Gaz naturel : faiblesse locale face à un scénario structurel haussier

Gaz naturel : faiblesse locale face à un scénario structurel haussier
GAZ NATUREL

Le gaz naturel américain reste sous pression à court terme : le Henry Hub s'échange autour de 2,5 à 2,8 USD/MMBtu, dans un contexte de temps clément, de stocks élevés et d'une faible demande saisonnière. Au cours du dernier mois, le contrat à échéance la plus proche a nettement reculé par rapport à ses sommets de mars, et le marché s'est en fait scindé en deux phases : actuellement, une offre excédentaire et des prix au comptant faibles ; à moyen terme, un resserrement progressif de l'équilibre.

Cet article a été traduit de l'original. Lisez la version originale de notre correspondant ici.
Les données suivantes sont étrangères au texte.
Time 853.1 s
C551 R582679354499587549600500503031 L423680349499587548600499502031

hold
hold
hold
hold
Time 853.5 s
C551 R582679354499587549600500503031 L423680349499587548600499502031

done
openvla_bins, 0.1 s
Le GNL et l'IA redéfinissent les fondamentaux

Le principal facteur structurel est la croissance rapide des exportations américaines de GNL. En 2026, les exportations de GNL devraient atteindre 16,7 milliards de pieds cubes par jour (Bcf/j) et dépasser les 18 Bcf/j d’ici 2027 avec le lancement de Plaquemines LNG, de la phase 3 de Corpus Christi et de Golden Pass LNG. Parallèlement, le marché intègre de plus en plus dans ses prix une nouvelle source de demande à long terme : la consommation énergétique des centres de données d’IA. Les projets hyperscale sont déjà considérés comme un facteur de demande distinct pour la production d'électricité au gaz, et la combinaison GNL + IA pourrait établir une nouvelle fourchette de prix nettement supérieure aux niveaux de 2024-2025.
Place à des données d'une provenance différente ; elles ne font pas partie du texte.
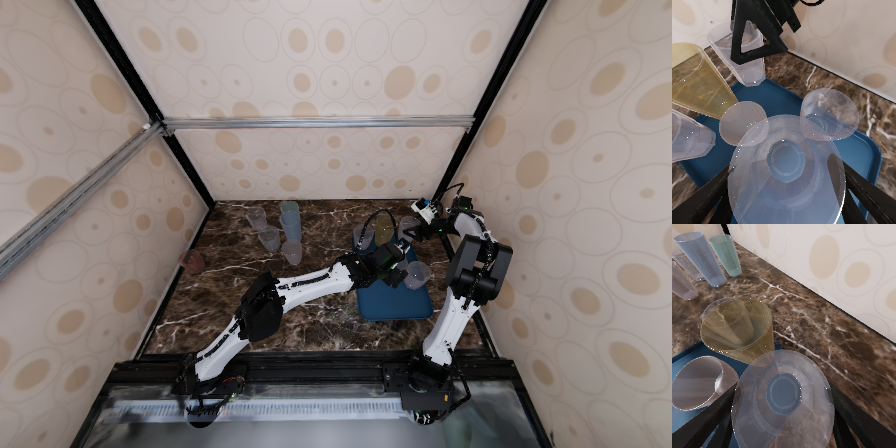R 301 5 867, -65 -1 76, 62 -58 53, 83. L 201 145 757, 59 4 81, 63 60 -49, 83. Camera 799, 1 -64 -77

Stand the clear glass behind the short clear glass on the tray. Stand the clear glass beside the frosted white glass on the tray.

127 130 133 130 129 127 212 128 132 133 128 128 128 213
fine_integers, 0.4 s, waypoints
Géopolitique et équilibre mondial du GNL

Les récentes nouvelles concernant l’Iran ont temporairement apaisé les tensions sur les marchés de l’énergie : le prix du pétrole a reculé à la suite d’informations faisant état d’une possible désescalade entre les États-Unis et l’Iran. Toutefois, pour le gaz naturel, le principal risque reste lié à toute perturbation autour du détroit d’Ormuz et des routes maritimes du GNL. Le gaz américain ne peut plus être considéré comme un marché purement domestique : son prix est de plus en plus influencé par l’équilibre mondial du GNL, la demande en Europe et en Asie, ainsi que la prime de risque géopolitique.

Quels seront les prochains moteurs du marché

Au cours des prochaines semaines, l'attention se portera principalement sur les conditions météorologiques estivales et le rythme de croissance de la demande de gaz d'alimentation pour le GNL. Jusqu'à présent, un printemps doux a maintenu le marché dans une fourchette étroite, mais si l'été s'avère chaud et que les exportations de GNL continuent de s'accélérer, l'équilibre pourrait se resserrer considérablement au second semestre. Le sentiment haussier est également soutenu par la courbe des contrats à terme : les contrats à échéance lointaine pour 2026-2027 se négocient bien au-dessus du marché au comptant, reflétant les anticipations d'une demande plus forte et d'un abandon progressif de l'ère du gaz bon marché.

Auparavant, notamment dans l'article « Le gaz naturel de nouveau sous pression après son rebond », j'avais noté qu'à court terme, une sortie de la fourchette actuelle était peu probable.